125.201, no person may--
    (1) Operate an airplane on which IMM or FRM has been installed
before the dates specified in paragraph (e) of this section unless the
IMM or FRM is operational, or
    (2) Deactivate or remove an IMM or FRM once installed unless it is
replaced by a means that complies with paragraph (d) of this section.
    (g) Inspection Program Revisions. No person may operate an airplane
for which airworthiness limitations have been approved by the FAA
Oversight Office in accordance with Sec. Sec.  26.33, 26.35, or 26.37
of this chapter after the airplane is modified in accordance with
paragraph (d) of this section unless the inspection program for that
airplane is revised to include those applicable airworthiness
limitations.
    (h) After the inspection program is revised as required by
paragraph (g) of this section, before returning an airplane to service
after any alteration for which airworthiness limitations are required
by Sec.
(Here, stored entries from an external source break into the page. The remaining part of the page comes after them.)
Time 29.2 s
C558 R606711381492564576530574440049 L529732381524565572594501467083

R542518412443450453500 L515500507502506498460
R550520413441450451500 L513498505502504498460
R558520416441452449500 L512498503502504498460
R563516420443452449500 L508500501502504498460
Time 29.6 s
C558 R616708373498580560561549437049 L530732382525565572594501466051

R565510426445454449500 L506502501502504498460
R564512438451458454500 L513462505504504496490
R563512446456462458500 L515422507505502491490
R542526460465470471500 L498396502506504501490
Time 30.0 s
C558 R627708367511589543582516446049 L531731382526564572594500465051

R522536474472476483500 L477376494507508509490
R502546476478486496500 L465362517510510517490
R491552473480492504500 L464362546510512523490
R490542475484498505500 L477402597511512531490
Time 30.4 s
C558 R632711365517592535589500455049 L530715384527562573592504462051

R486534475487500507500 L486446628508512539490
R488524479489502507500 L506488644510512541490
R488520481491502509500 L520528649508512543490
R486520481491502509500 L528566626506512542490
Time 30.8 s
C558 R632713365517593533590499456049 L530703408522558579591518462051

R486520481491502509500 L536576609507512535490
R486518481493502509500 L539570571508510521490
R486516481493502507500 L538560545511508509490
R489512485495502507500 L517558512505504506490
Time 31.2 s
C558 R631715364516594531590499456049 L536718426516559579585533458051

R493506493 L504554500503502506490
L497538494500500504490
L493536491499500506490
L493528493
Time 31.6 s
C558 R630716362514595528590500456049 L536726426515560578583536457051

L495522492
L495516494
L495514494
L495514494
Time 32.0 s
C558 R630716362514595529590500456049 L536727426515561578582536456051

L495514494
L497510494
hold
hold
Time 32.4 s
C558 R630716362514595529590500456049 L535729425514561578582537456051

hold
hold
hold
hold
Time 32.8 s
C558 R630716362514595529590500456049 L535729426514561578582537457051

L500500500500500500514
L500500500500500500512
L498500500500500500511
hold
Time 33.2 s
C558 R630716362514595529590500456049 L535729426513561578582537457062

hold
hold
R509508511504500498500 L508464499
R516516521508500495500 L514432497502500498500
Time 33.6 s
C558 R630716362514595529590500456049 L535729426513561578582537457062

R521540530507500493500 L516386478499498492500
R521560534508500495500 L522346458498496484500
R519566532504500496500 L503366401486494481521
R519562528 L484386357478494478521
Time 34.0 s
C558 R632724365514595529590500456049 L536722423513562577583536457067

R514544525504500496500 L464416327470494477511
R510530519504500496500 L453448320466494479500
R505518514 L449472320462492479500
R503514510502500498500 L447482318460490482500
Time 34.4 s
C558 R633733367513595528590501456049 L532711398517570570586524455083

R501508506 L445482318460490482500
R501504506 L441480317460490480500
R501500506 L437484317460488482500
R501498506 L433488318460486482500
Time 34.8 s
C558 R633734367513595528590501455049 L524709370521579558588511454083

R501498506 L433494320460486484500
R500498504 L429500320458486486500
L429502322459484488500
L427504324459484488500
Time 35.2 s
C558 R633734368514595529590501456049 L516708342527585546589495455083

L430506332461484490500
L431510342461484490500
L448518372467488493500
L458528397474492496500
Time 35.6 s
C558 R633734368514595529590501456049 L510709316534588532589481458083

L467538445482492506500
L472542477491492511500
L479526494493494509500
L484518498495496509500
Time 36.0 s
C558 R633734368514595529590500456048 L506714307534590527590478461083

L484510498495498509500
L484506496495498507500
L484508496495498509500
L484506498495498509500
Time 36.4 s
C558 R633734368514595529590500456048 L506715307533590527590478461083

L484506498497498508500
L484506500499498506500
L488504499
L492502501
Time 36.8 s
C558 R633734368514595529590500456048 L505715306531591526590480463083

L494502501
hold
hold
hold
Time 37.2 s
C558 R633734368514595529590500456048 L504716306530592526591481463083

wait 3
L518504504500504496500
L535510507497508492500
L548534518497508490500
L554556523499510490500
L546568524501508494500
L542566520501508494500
Sec.  25.981, 26.33, 26.35, or 26.37 of this chapter, the
person must revise the inspection program for the airplane to include
those airworthiness limitations.
    (i) The inspection program changes identified in paragraphs (g) and
(h) of this section must be submitted to the operator's assigned Flight
Standards Office responsible for review and approval prior to
incorporation.
    (j) The requirements of paragraph (d) of this section do not apply
to airplanes operated in all-cargo service, but those airplanes are
subject to paragraph (f) of this section.
    (k) After the date by which any person is required by this section
to modify 100 percent of the affected fleet, no person may operate in
passenger service any airplane model specified in Table 2 of this
section unless the airplane has been modified to comply with Sec.
26.33(c) of this chapter.
    (l) No person may operate any airplane on which an auxiliary fuel
tank is installed after September 19, 2017 unless the FAA has certified
the tank as compliant with Sec.  25.981 of this chapter, in effect on
September 19, 2008.
    (m) Exclusions. The requirements of this section do not apply to
the following airplane models:
    (1) Convair CV-240, 340, 440, including turbine powered
conversions.
    (2) Lockheed L-188 Electra.
    (3) Vickers Armstrong Viscount.
    (4) Douglas DC-3, including turbine powered conversions.
    (5) Bombardier CL-44.
    (6) Mitsubishi YS-11.
    (7) BAC 1-11.
    (8) Concorde.
    (9) deHavilland D.H. 106 Comet 4C.
    (10) VFW--Vereinigte Flugtechnische VFW-614.
    (11) Illyushin Aviation IL 96T.
    (12) Vickers Armstrong Viscount.
    (13) Bristol Aircraft Britannia 305.
    (14) Handley Page Handley Page Herald Type 300.
    (15) Avions Marcel Dassault--Breguet Aviation Mercure 100C.
    (16) Airbus Caravelle.
    (17) Fokker F-27/Fairchild Hiller FH-227.
    (18) Lockheed L-300.

PART 129--OPERATIONS: FOREIGN AIR CARRIERS AND FOREIGN OPERATORS OF
U.S.-REGISTERED AIRCRAFT ENGAGED IN COMMON CARRIAGE

0
13. The authority citation for part 129 continues to read as follows:

    Authority: 49 U.S.C. 1372, 49113, 440119, 44101, 44701-44702,
447-5, 44709-44711, 44713, 44716-44717, 44722, 44901-44904, 44906,
44912, 44105, Pub. L. 107-71 sec. 104.

0
14. Amend part 129 by adding a new Sec.  129.117 to read as follows:

Sec.  129.117  Flammability reduction means.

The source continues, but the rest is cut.